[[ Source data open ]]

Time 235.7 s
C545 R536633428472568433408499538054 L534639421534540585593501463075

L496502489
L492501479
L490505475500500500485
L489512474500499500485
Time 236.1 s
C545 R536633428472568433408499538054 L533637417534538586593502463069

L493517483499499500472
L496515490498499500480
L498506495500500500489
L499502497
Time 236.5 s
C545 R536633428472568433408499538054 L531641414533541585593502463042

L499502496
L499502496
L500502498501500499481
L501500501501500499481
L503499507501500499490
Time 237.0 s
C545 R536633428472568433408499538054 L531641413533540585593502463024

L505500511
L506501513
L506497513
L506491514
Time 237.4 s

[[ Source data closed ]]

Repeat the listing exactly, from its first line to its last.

Time 235.7 s
C545 R536633428472568433408499538054 L534639421534540585593501463075

L496502489
L492501479
L490505475500500500485
L489512474500499500485
Time 236.1 s
C545 R536633428472568433408499538054 L533637417534538586593502463069

L493517483499499500472
L496515490498499500480
L498506495500500500489
L499502497
Time 236.5 s
C545 R536633428472568433408499538054 L531641414533541585593502463042

L499502496
L499502496
L500502498501500499481
L501500501501500499481
L503499507501500499490
Time 237.0 s
C545 R536633428472568433408499538054 L531641413533540585593502463024

L505500511
L506501513
L506497513
L506491514
Time 237.4 s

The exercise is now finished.